Many people have a strong desire or need to believe that the world is an orderly, predictable, and fair place, where people simply get what they deserve. Such a belief plays an important role in our lives – in order to plan our lives or achieve our goals we need to assume that our actions will have predictable consequences. 

Moreover, when we encounter evidence suggesting that the world is not just, we either act to restore justice by helping victims or we persuade ourselves that no injustice has occurred.  We comfort ourselves with the idea that the person without a job is simply lazy, the homeless person is irresponsible, and the ill person made the “wrong” lifestyle choices. These attitudes are continually reinforced in the ubiquitous fairy tales, fables, popular fiction, comics, TV, the mainstream media, current political rhetoric and other morality tales of our culture, including the great myth of meritocracy, embedded in neoliberal narrative, in which “good” is always rewarded and “evil” punished. Only it isn’t.

Deep down, we all would probably like to believe hard work and virtue will lead to success, and laziness, evil and manipulation will lead to ruin, quite often we simply edit the world to match those expectations. 

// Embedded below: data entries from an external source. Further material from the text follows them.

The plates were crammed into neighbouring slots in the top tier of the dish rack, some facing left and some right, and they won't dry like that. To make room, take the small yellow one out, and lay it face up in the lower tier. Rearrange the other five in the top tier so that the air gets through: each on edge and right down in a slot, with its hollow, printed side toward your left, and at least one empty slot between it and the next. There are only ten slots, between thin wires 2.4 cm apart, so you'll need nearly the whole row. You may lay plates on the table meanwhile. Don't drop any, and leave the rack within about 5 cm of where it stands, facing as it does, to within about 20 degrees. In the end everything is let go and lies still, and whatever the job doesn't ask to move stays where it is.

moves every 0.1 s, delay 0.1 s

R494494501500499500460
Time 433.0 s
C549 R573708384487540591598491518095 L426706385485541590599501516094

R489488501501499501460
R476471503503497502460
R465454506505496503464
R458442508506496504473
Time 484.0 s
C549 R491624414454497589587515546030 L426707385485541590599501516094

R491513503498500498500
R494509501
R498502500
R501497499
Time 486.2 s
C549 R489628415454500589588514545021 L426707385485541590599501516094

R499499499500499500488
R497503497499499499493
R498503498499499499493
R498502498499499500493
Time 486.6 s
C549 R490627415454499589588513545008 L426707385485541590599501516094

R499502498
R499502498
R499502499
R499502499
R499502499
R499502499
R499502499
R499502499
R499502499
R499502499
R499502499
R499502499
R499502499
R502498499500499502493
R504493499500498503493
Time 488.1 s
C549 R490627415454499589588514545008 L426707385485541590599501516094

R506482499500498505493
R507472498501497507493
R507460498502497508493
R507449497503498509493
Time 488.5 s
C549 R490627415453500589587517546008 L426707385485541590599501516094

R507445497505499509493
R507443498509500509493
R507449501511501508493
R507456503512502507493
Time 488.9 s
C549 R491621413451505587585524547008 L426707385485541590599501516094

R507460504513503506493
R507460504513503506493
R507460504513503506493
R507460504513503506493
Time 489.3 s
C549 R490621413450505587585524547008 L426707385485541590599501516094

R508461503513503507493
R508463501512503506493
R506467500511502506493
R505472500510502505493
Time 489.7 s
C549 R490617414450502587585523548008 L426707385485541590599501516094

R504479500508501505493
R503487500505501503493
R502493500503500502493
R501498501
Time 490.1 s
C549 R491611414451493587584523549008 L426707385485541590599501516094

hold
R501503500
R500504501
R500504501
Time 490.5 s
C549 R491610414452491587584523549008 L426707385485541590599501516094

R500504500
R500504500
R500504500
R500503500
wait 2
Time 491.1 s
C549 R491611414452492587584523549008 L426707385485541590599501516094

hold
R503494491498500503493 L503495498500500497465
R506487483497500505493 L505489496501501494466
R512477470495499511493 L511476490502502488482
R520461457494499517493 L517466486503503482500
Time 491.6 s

The normalisation of socioeconomic hierarchy: a nod to Milgram

Social psychologist, Melvin Lerner documents people’s eagerness to convince themselves that beneficiaries deserve their benefits and victims their suffering. In a 1965 study, Lerner reported that subjects who were told that a fellow student had won a cash prize in a lottery tended to believe that the student worked harder than another student who lost the lottery. Lerner observed that when one of two men was chosen at random to receive a reward for a task, that somehow caused him to be more favourably evaluated by observers, even when the observers had been informed that the recipient of the reward was chosen at random. (Lerner, M. J., & Miller, D. T. (1978). Just world research and the attribution process: Looking back and ahead. Psychological Bulletin, 85(5), 1030–1051).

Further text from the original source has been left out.